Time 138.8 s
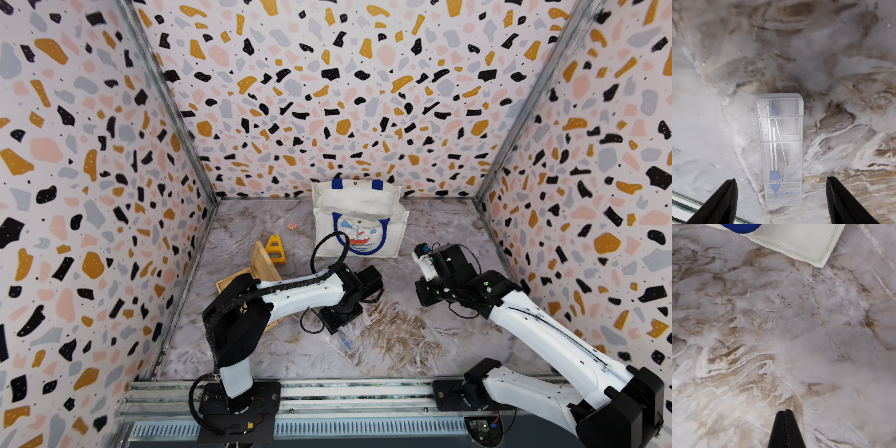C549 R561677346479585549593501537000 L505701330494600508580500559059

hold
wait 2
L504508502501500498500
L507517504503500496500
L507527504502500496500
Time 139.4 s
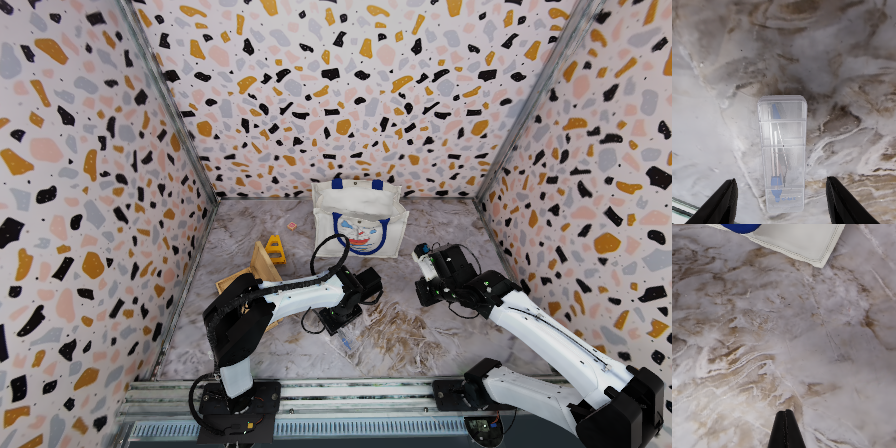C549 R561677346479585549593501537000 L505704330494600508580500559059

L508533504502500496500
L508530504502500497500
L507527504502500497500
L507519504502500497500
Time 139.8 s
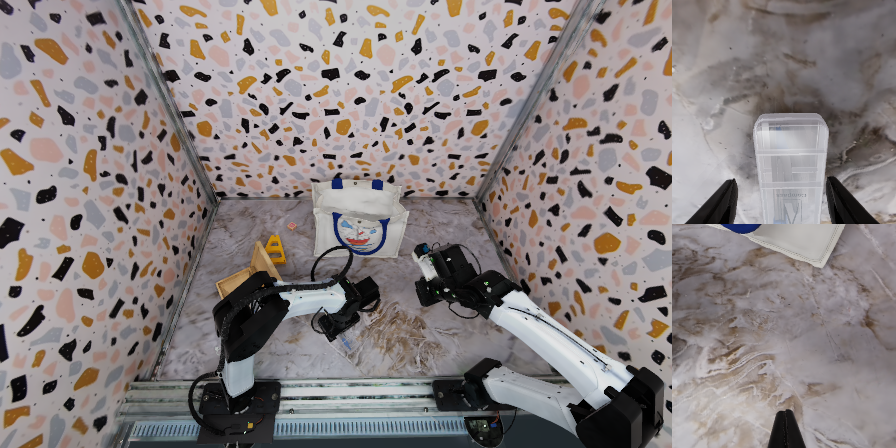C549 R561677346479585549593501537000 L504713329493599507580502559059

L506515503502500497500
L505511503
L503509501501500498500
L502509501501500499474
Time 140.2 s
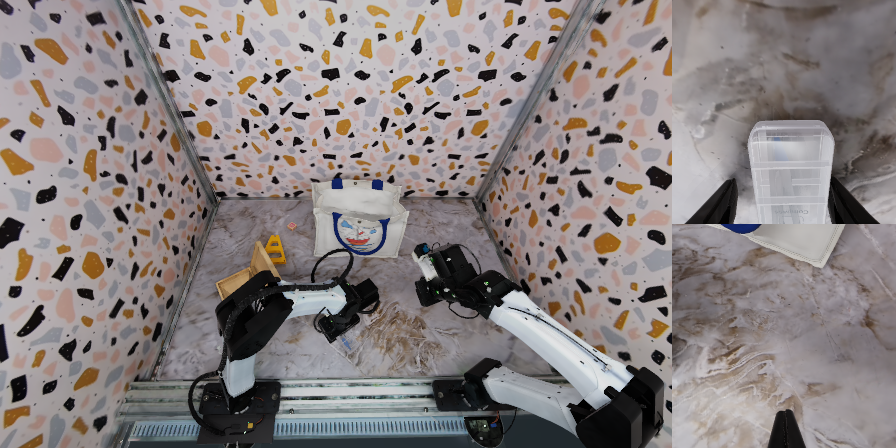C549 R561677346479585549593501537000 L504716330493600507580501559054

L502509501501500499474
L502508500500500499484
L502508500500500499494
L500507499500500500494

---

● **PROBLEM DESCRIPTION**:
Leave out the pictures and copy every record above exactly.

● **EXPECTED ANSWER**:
Time 138.8 s
C549 R561677346479585549593501537000 L505701330494600508580500559059

hold
wait 2
L504508502501500498500
L507517504503500496500
L507527504502500496500
Time 139.4 s
C549 R561677346479585549593501537000 L505704330494600508580500559059

L508533504502500496500
L508530504502500497500
L507527504502500497500
L507519504502500497500
Time 139.8 s
C549 R561677346479585549593501537000 L504713329493599507580502559059

L506515503502500497500
L505511503
L503509501501500498500
L502509501501500499474
Time 140.2 s
C549 R561677346479585549593501537000 L504716330493600507580501559054

L502509501501500499474
L502508500500500499484
L502508500500500499494
L500507499500500500494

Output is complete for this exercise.